The International Criminal Court’s (ICC) arrest warrant for Russian President Vladimir Putin is a sign of the collapse of the system of international law, former President Dmitry Medvedev has said.
Medvedev dismissed the judicial body as “s**tty and wanted by nobody,” citing its poor record of holding high-profile suspects accountable. Even former Sudanese President Omar al-Bashir, who has been wanted by the court since 2005, “spits on the charges, and despite a military coup at home [in 2019], remains unavailable,” the former president, who currently serves as deputy chair of the Russian Security Council, said in a social media post on Monday.
The biggest demonstration of the ICC’s impotence was its failed attempt to investigate war crimes committed by US troops in Afghanistan and Iraq, he stated.
Washington derailed the court’s probe. John Bolton, the national security adviser under then-President Donald Trump, mused at the time that “for all intents and purposes, the ICC is already dead,” so Washington will allow it to “die on its own.”

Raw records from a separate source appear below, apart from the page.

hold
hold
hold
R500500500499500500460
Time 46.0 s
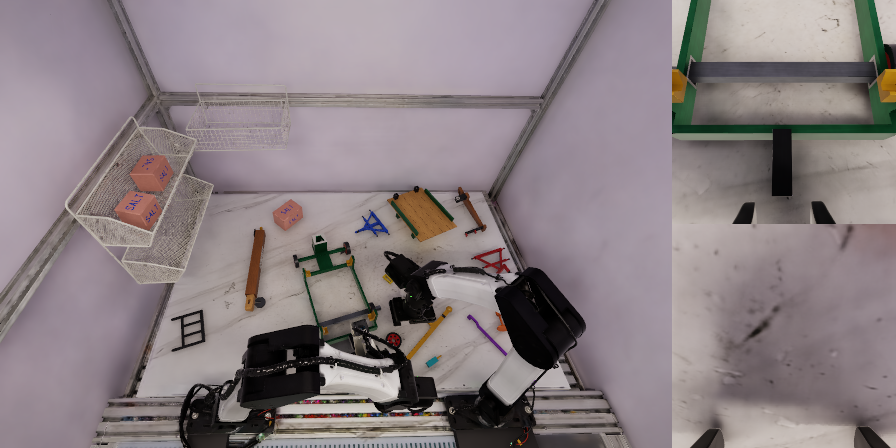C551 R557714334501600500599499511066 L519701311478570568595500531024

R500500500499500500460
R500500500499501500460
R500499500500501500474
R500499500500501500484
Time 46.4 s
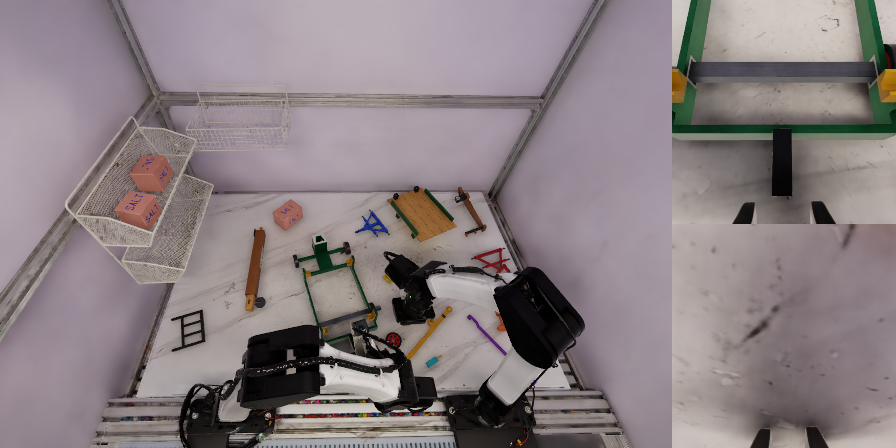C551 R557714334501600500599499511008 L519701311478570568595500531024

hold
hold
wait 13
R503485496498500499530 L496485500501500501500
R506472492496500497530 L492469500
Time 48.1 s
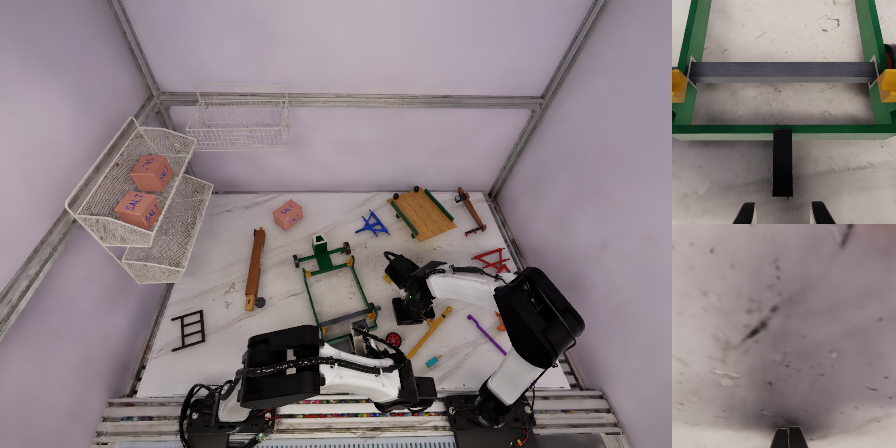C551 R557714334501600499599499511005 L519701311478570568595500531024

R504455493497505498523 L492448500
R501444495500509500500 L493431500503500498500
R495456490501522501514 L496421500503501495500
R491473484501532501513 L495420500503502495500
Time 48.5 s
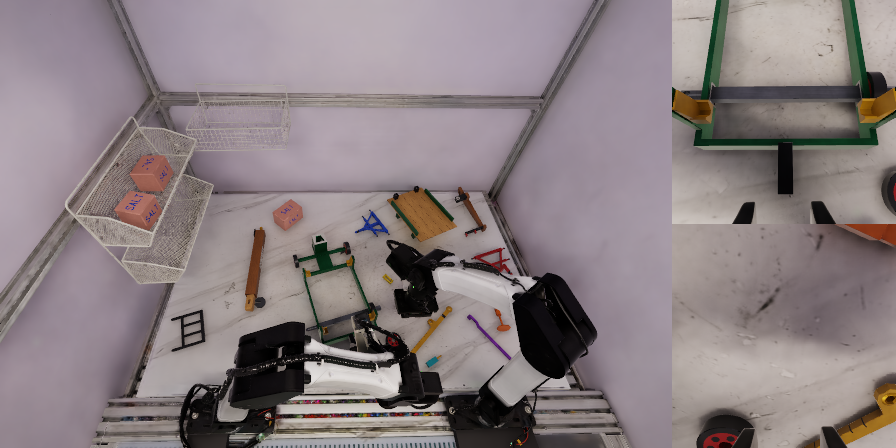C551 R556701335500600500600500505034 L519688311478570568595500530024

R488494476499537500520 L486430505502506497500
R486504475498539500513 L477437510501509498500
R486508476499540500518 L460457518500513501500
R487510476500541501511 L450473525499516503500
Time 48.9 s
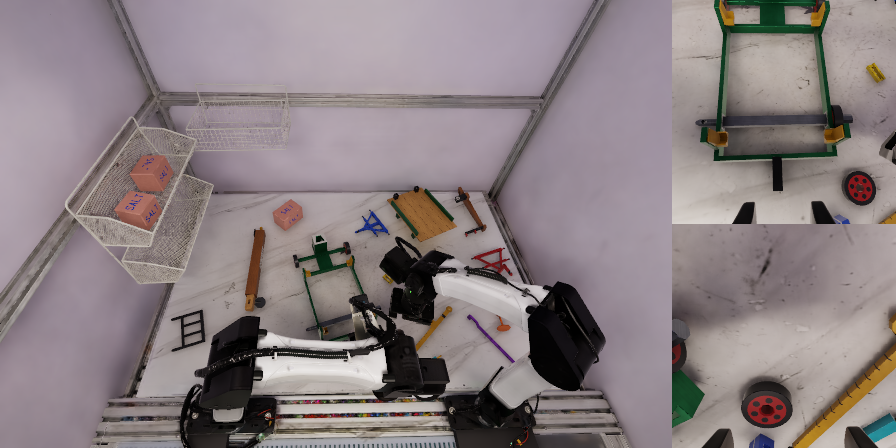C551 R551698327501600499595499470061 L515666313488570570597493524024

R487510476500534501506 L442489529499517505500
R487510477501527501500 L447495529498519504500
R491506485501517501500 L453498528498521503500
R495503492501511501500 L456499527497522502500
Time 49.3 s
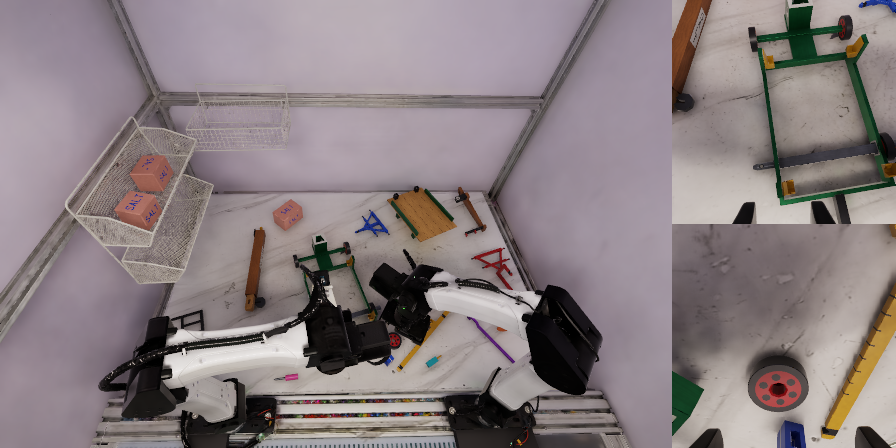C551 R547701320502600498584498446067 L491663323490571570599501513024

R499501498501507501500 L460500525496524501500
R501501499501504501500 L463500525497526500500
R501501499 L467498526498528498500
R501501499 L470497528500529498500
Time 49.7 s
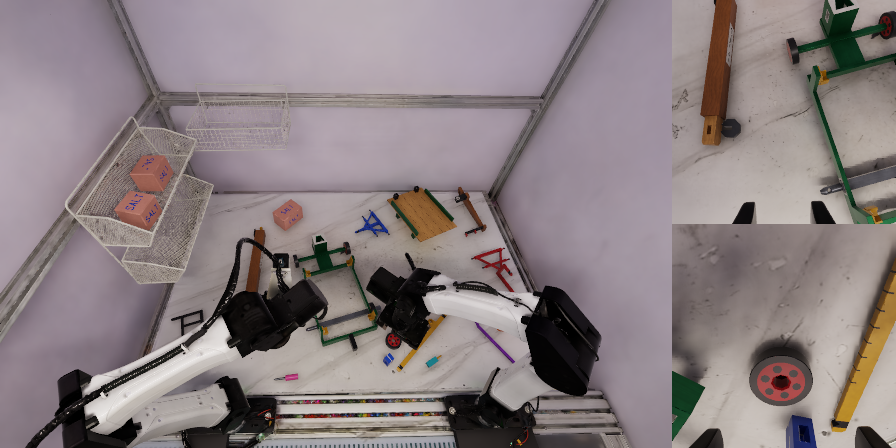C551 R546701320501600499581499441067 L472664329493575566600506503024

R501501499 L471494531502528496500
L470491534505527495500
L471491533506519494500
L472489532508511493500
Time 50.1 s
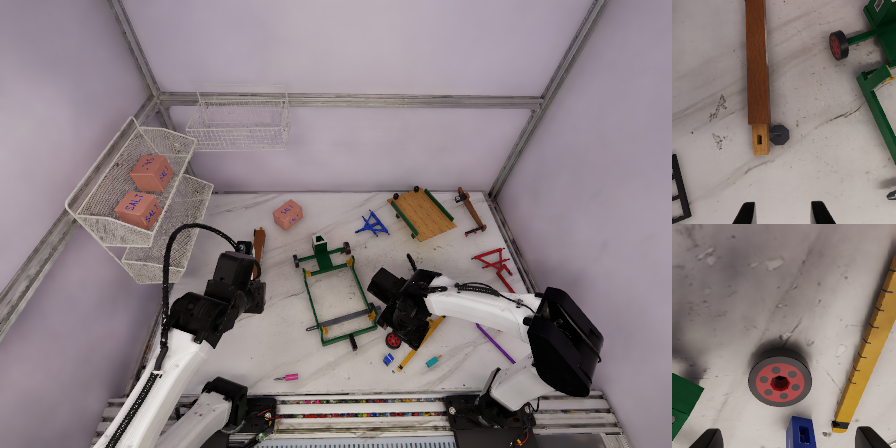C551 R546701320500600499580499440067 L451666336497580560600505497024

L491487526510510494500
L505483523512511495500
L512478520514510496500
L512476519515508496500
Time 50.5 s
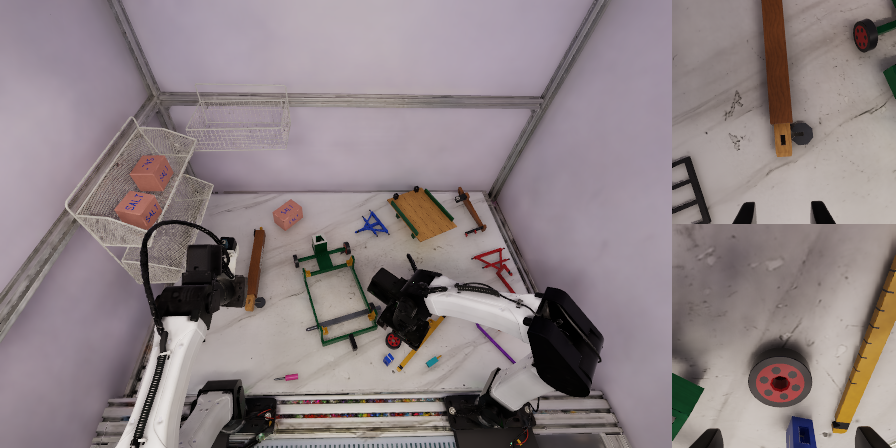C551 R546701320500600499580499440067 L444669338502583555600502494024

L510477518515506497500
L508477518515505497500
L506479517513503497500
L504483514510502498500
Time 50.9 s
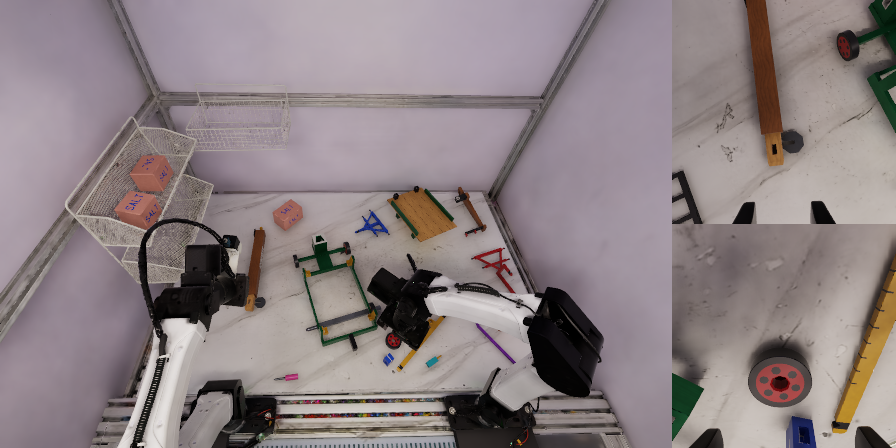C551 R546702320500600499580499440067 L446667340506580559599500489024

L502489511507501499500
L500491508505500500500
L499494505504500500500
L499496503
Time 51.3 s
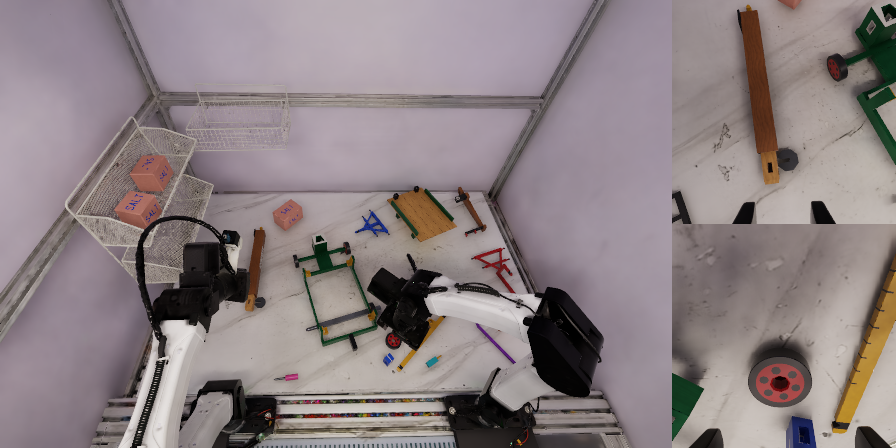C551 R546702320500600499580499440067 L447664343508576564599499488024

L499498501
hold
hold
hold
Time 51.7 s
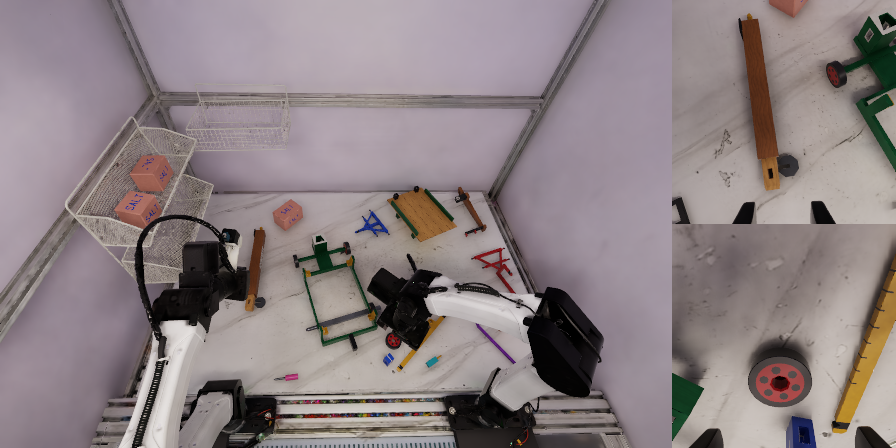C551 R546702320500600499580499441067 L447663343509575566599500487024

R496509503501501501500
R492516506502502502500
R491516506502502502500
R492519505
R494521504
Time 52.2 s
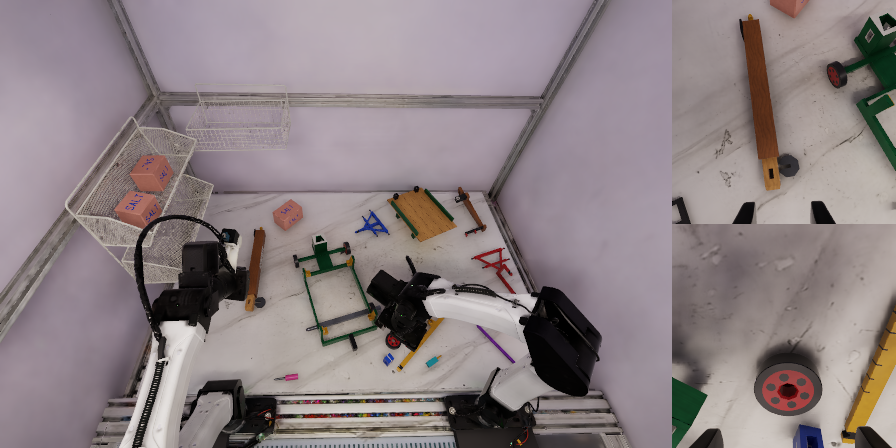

Last week’s decision by the ICC’s Pre-Trial Chamber to go after the leader of another nuclear power that likewise refused to recognize its jurisdiction is obviously just for show, Medvedev said, adding that this will only serve to eradicate whatever trust in international institutions remains.
Even before the ICC issued its arrest warrant for Putin, international law was undermined by the court’s pro-Western bias, which infringes on the sovereignty of non-Western states, the former president noted. Nations ignore rulings that they perceive as inherently unjust and prefer to make direct agreements between each other, while “stupid decisions of the UN and other structures come apart at the seams.”
Medvedev added that one could “imagine a situation” in which the building of the ICC in The Hague could be struck by a Russian hypersonic missile. “This court is just a puny international organization, not a NATO nation’s people. They would not dare to start a war over it. No one would even be sorry about it.”